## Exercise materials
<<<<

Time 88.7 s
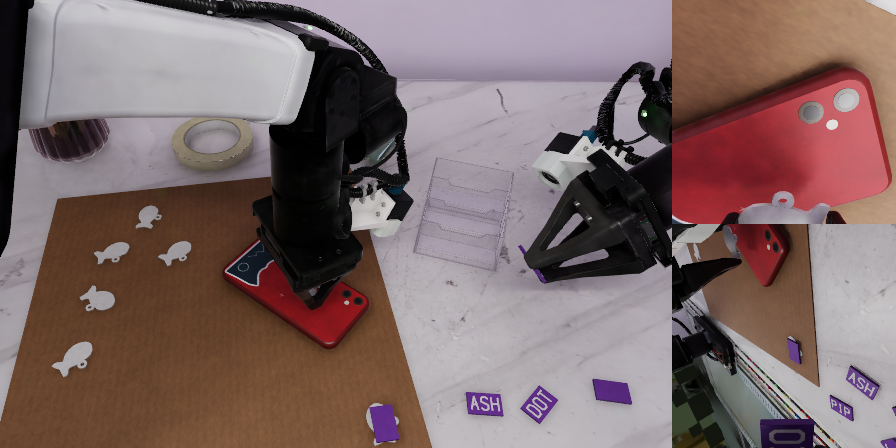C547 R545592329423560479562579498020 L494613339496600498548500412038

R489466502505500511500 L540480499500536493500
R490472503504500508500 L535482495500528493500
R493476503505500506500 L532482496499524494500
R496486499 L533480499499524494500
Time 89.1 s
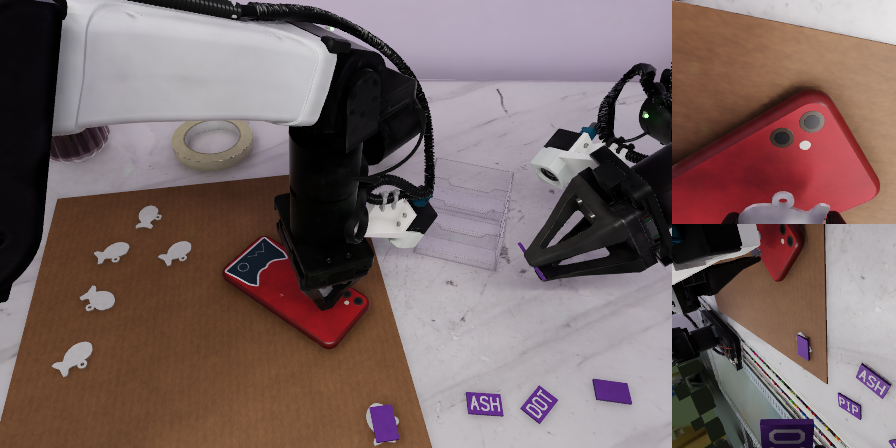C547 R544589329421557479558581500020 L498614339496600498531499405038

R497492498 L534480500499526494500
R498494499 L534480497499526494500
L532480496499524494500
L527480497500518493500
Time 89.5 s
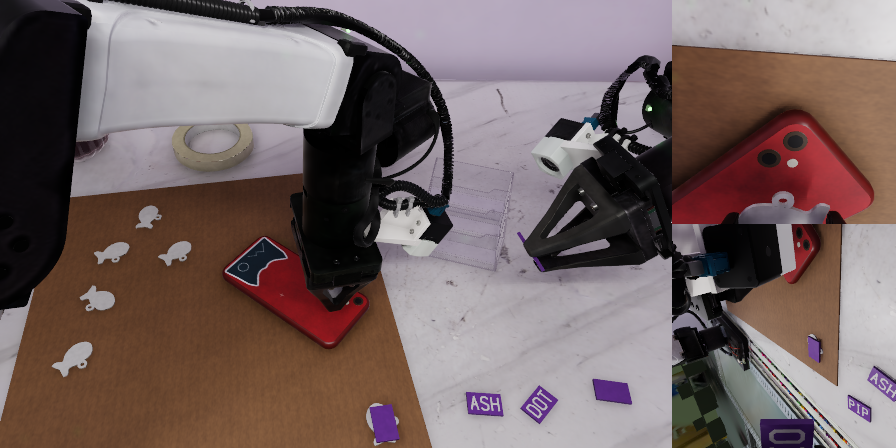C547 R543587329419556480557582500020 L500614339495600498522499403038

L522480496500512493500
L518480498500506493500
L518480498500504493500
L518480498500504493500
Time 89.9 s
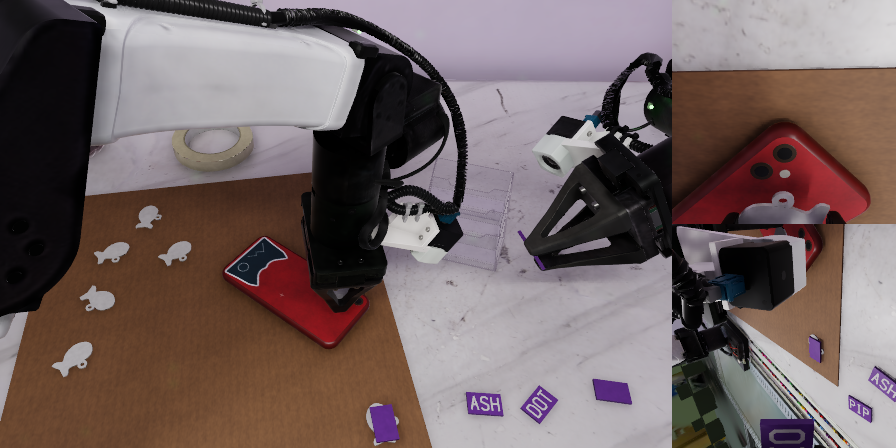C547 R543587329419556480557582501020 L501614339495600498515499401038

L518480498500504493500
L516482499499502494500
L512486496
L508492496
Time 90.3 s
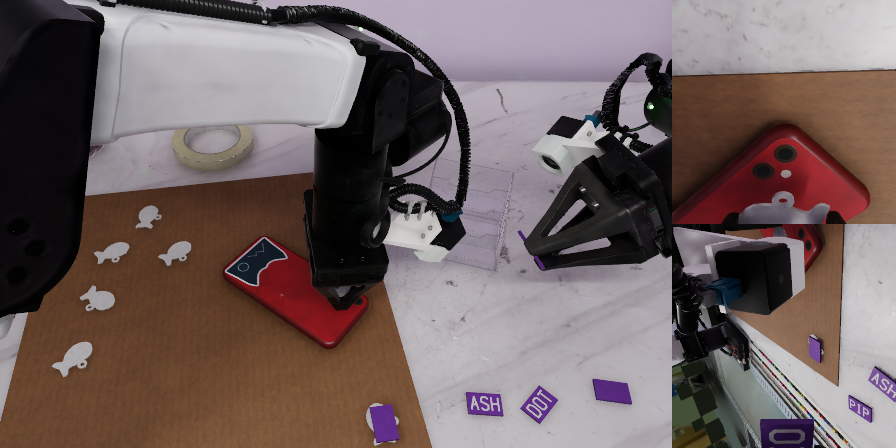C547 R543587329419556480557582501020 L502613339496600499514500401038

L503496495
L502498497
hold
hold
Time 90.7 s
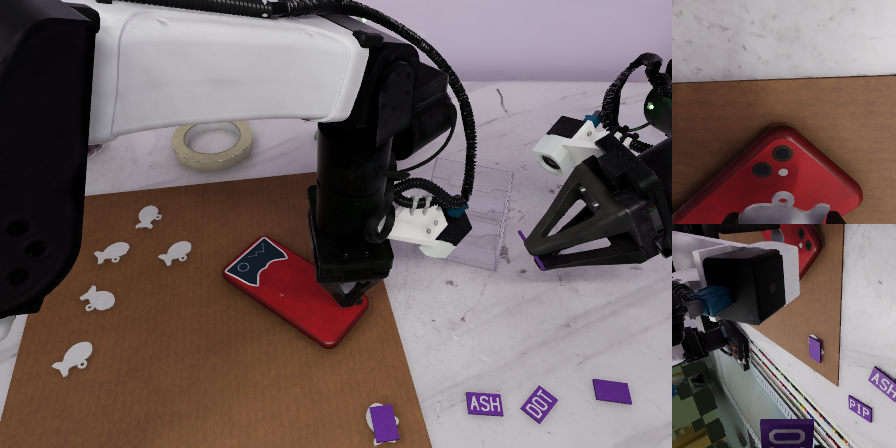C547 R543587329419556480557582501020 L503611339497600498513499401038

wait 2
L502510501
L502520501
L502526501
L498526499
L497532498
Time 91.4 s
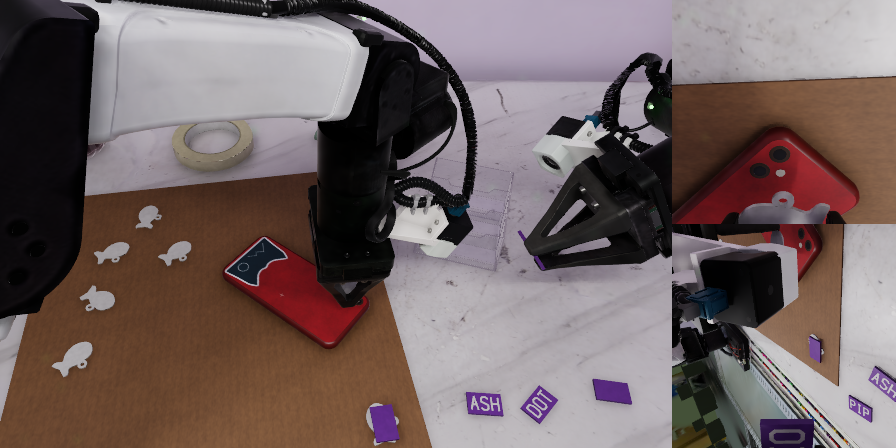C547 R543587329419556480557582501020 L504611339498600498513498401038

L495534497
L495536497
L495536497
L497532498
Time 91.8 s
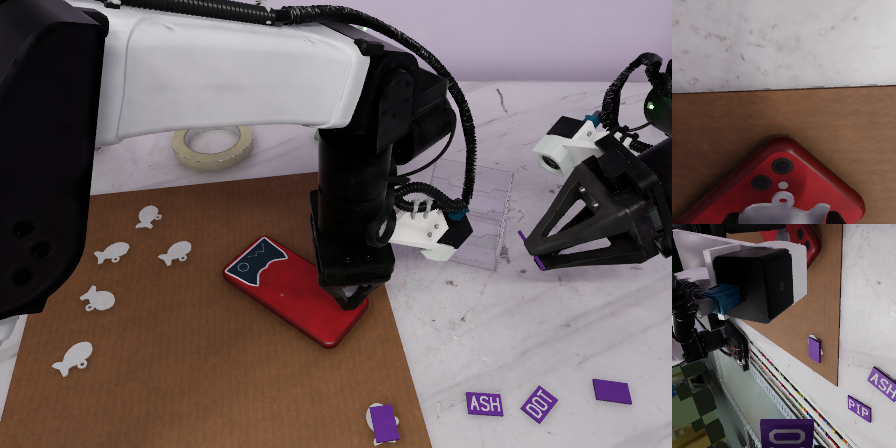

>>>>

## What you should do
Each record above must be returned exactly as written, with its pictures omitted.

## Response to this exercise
Time 88.7 s
C547 R545592329423560479562579498020 L494613339496600498548500412038

R489466502505500511500 L540480499500536493500
R490472503504500508500 L535482495500528493500
R493476503505500506500 L532482496499524494500
R496486499 L533480499499524494500
Time 89.1 s
C547 R544589329421557479558581500020 L498614339496600498531499405038

R497492498 L534480500499526494500
R498494499 L534480497499526494500
L532480496499524494500
L527480497500518493500
Time 89.5 s
C547 R543587329419556480557582500020 L500614339495600498522499403038

L522480496500512493500
L518480498500506493500
L518480498500504493500
L518480498500504493500
Time 89.9 s
C547 R543587329419556480557582501020 L501614339495600498515499401038

L518480498500504493500
L516482499499502494500
L512486496
L508492496
Time 90.3 s
C547 R543587329419556480557582501020 L502613339496600499514500401038

L503496495
L502498497
hold
hold
Time 90.7 s
C547 R543587329419556480557582501020 L503611339497600498513499401038

wait 2
L502510501
L502520501
L502526501
L498526499
L497532498
Time 91.4 s
C547 R543587329419556480557582501020 L504611339498600498513498401038

L495534497
L495536497
L495536497
L497532498
Time 91.8 s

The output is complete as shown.